Note how we stopped talking about User (a database table or a column) and started talking about Opportunity Owner or Account Owner (the name of the relationship between two tables). That is another move toward the business. The name of the relationship is now more important to us than the name of the column.
In the same way, as data types emerge, what is important is the business meaning of the data types. That’s why, instead of columns, we talk about attributes and facts. (UserId, even if its data type is an integer, would still be considered an attribute because its business meaning is not numeric.)
Tip: Want to know more about terminology? We recommend our course Understanding Logical Data Model.
Business Semantics
When building dimensional data models, we always start with the business semantics. What do we want to measure? This question identifies our facts: Amount, Number of Opportunities, etc.

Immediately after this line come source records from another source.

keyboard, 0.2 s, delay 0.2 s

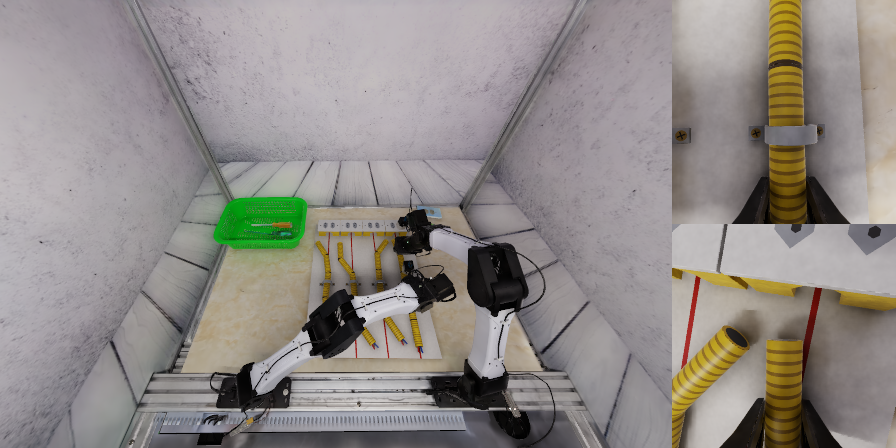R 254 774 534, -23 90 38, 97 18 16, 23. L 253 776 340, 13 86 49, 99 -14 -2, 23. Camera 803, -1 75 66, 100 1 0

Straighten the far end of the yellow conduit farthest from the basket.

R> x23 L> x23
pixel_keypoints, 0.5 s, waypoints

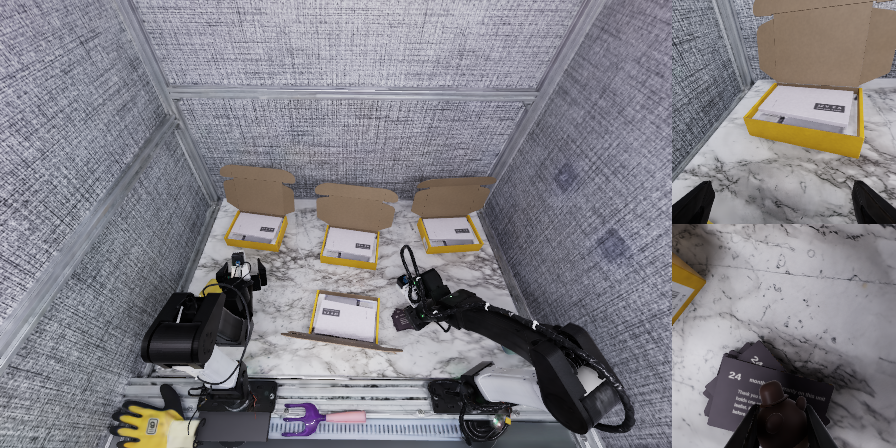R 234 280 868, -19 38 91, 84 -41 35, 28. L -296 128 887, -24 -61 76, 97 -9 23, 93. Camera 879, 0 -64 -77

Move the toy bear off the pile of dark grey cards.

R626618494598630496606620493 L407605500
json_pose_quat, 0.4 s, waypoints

If our first question is “what,” then the next one is “how.” How do we want to measure it? This question identifies our attributes: anything we want to group the facts by (e.g., Amount by Owner Name) and any way we want to filter them.
Attributes and Facts
Working with attributes is typically straightforward. You either include them or exclude them from your model. Working with facts is subtler because what you want to measure is typically a calculation that can include arithmetic operations (Profit = Revenue - Expenses), aggregations (count of opportunities), or filtering (Total Amount of opportunities with Status = Open).
You need to decide whether to have a fact called Profit (and calculate it behind the scenes) or to have facts Revenue and Expenses and calculate the profit when needed. To decide which approach is the right one, you need to first answer the “how” question and identify the attributes.
Business Matrix
The tool to capture the “what” and “how” answers is called a business matrix, which cross-references facts in rows with attributes in columns. A checked box in the matrix means that we want to be able to group (aggregate) the fact by the attribute—and also that it is possible to do so with respect to the source data. It is always important to make sure the business requirements are compatible with the data.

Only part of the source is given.